Enciende la radio o la televisión
Poner música o encender la televisión puede ayudar a ahogar el sonido de los truenos, haciendo que los estruendos aterradores sean menos perceptibles para tu gato. Lo más probable es que tu gato ya esté familiarizado con el sonido de la televisión o la radio, lo que puede aumentar la comodidad y la sensación de normalidad que proporciona. Además, la luz cambiante de la pantalla de televisión puede ayudar a enmascarar los destellos de los relámpagos, dando la impresión de que no está pasando nada inusual en el exterior.
Crea un espacio seguro
Si tu gato tiene un escondite favorito en casa, hazlo lo más acogedor posible con mantas, snacks y juguetes. Los gatos suelen sentirse más seguros cuando están en lugares elevados, por lo que puede ser una buena idea colocar una caja de cartón forrada con mantas encima de la nevera o un armario. Cubre la entrada de la caja con una manta fina para bloquear la luz y el sonido, pero sin impedir que tu gato pueda asomarse y observar lo que ocurre a su alrededor. Añadir una camiseta con tu olor también puede proporcionarle mayor comodidad.

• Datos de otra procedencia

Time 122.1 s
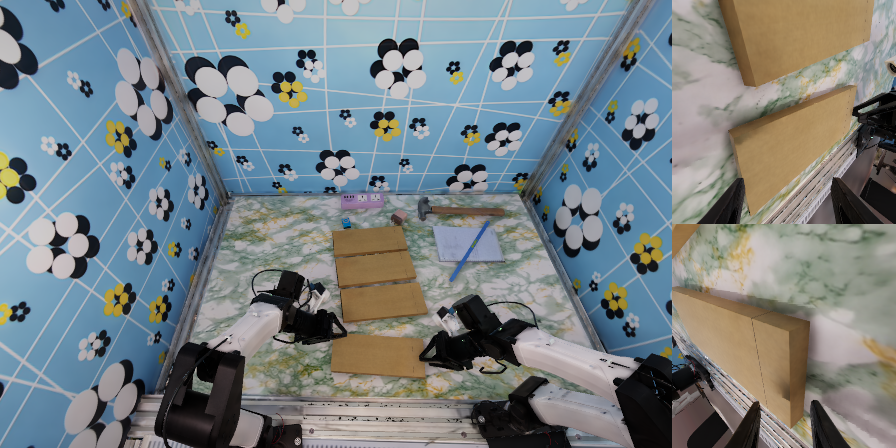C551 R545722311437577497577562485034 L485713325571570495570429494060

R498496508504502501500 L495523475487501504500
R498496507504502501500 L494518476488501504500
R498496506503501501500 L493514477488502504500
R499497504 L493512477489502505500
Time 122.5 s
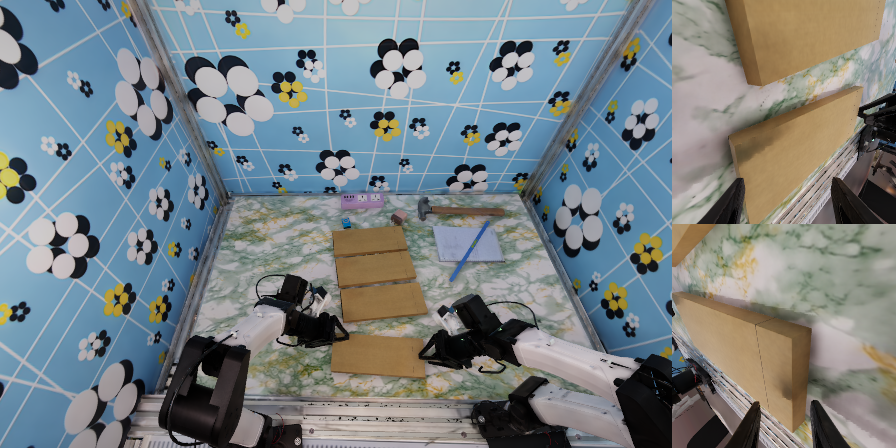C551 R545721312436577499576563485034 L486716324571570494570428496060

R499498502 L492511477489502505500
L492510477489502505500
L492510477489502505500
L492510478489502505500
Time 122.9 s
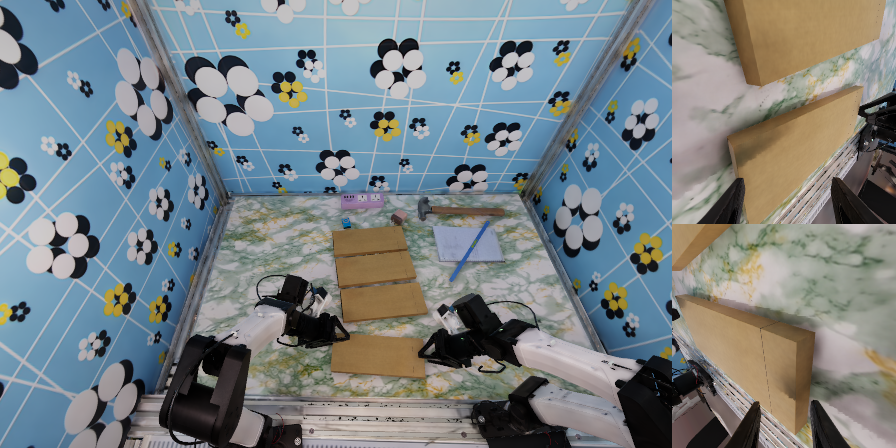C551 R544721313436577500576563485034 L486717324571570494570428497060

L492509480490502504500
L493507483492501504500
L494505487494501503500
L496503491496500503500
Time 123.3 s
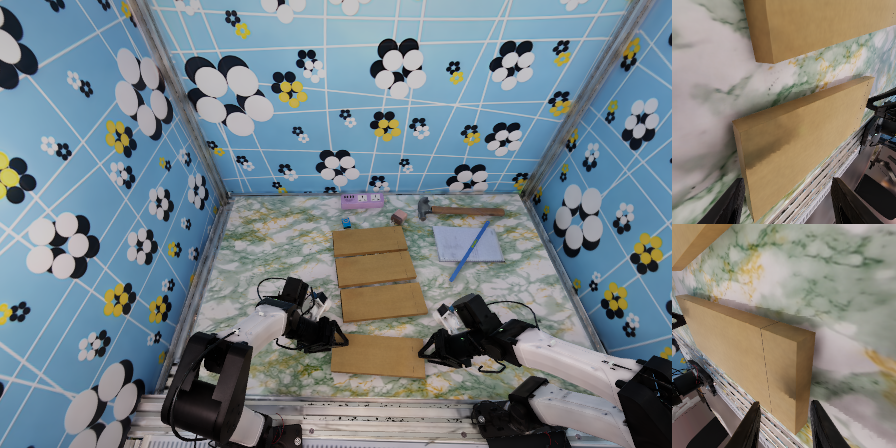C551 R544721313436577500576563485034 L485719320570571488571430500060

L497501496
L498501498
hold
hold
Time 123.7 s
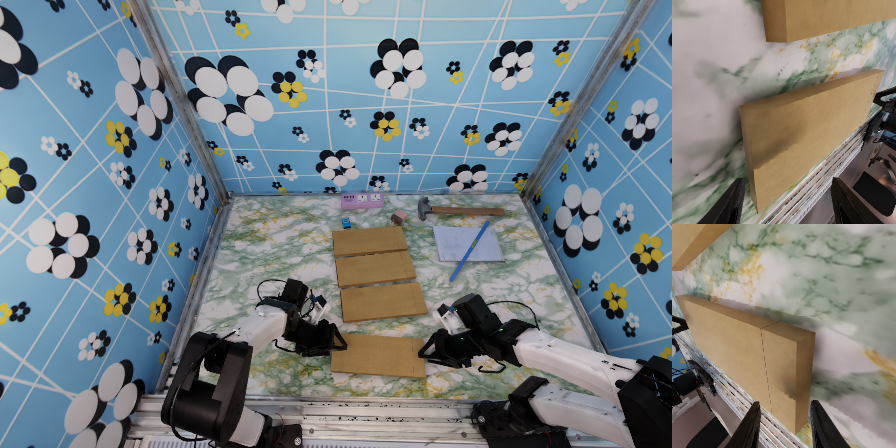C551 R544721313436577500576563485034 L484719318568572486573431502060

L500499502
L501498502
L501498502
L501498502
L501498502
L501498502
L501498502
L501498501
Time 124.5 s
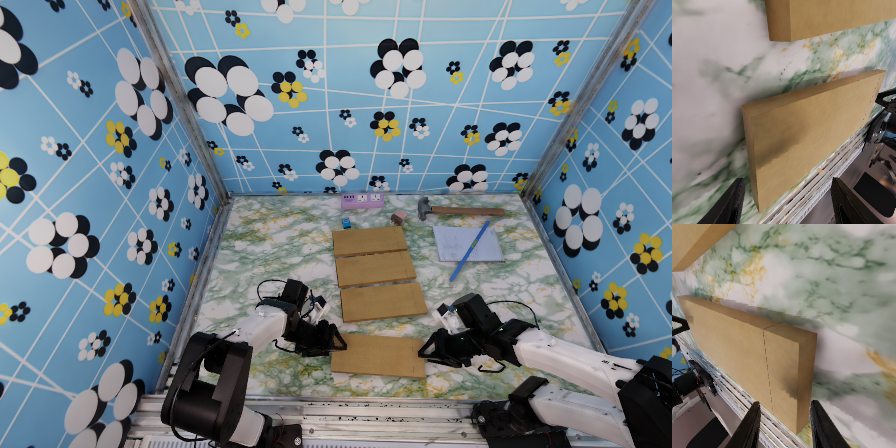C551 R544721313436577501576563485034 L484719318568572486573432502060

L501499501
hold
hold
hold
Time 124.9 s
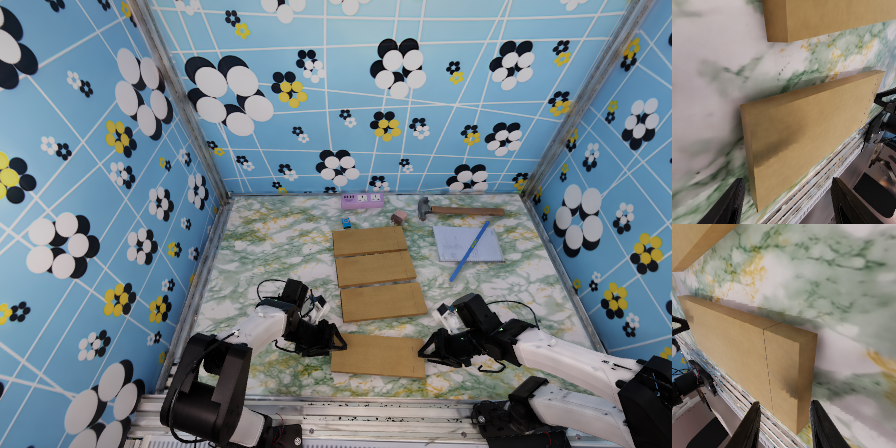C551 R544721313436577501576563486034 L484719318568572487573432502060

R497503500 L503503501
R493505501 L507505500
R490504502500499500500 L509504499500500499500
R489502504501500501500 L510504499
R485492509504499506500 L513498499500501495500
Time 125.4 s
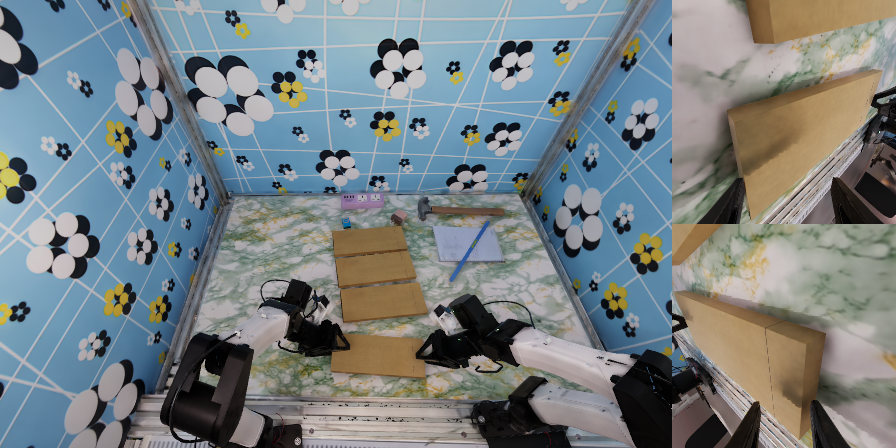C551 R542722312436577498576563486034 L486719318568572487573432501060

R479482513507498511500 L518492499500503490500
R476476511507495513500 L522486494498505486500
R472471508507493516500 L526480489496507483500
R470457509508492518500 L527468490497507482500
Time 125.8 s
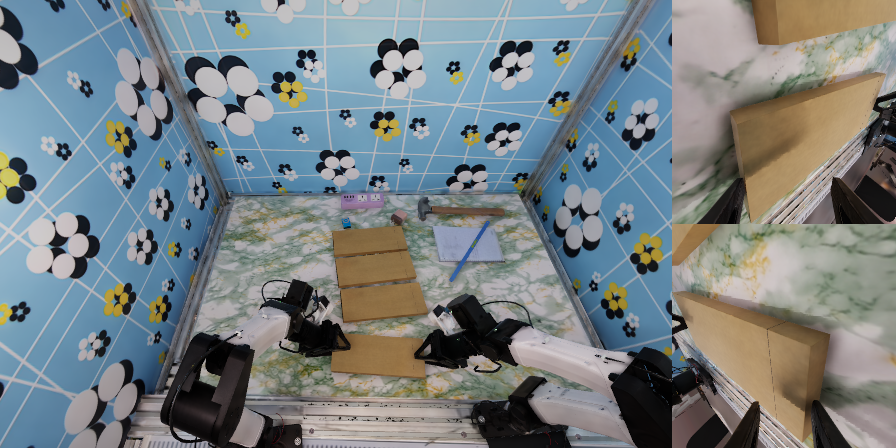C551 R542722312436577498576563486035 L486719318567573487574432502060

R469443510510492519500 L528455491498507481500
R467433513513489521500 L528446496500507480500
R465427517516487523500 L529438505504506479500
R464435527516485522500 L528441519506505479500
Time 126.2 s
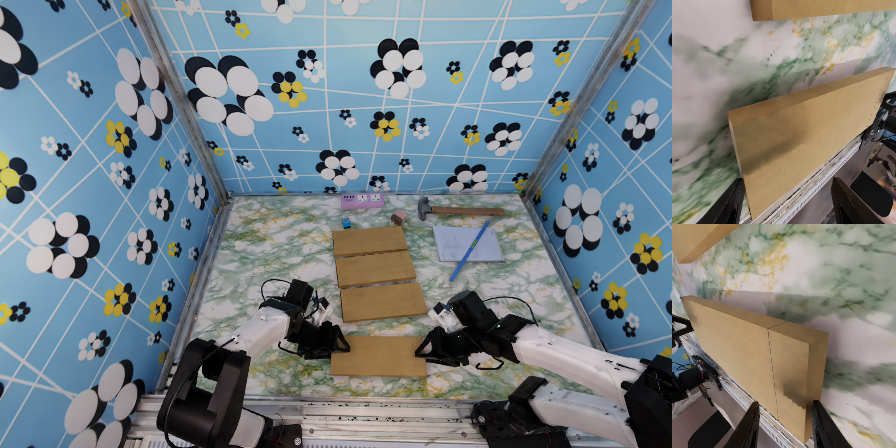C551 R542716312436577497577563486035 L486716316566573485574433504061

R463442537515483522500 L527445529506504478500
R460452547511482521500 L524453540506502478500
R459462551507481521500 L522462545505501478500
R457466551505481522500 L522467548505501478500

No fuerces a tu gato a entrar en un espacio pequeño
Los espacios reducidos están perfectamente bien, siempre y cuando sean seguros y tu gato decida entrar en ellos voluntariamente. Si tu gato se siente más seguro en su transportín, no hay ningún problema en dejarlo allí. Solo asegúrate de no encerrarlo en un espacio pequeño, como un cuarto de baño o una jaula, contra su voluntad, ya que esto podría causarle estrés o incluso lesiones si intenta escapar. Siempre que sea posible, deja que tu gato tenga acceso a todas las zonas seguras de la casa para que pueda elegir dónde se siente más cómodo.
No tengas a tu gato en brazos
Si tu gato se estresa durante una tormenta, o ante cualquier otra situación, es mejor no tenerlo en brazos. Sujetarlo o acariciarlo constantemente para intentar calmarlo puede empeorar las cosas, ya que lo estimularás en exceso y podría provocar un comportamiento agresivo repentino. En su lugar, dale espacio y deja que se calme por sí solo. Incluso después de que pase la tormenta, es posible que necesite un poco de tiempo para recuperarse por completo.
Consulta a tu veterinario si es necesario
Si las tormentas asustan tanto a tu gato que podría hacerse daño, es buena idea consultar a tu veterinario. Te puede recetar medicación si es necesario o sugerirte otras soluciones, como chalecos especiales para la ansiedad o difusores de feromonas diseñados para ayudar a tu gato a relajarse.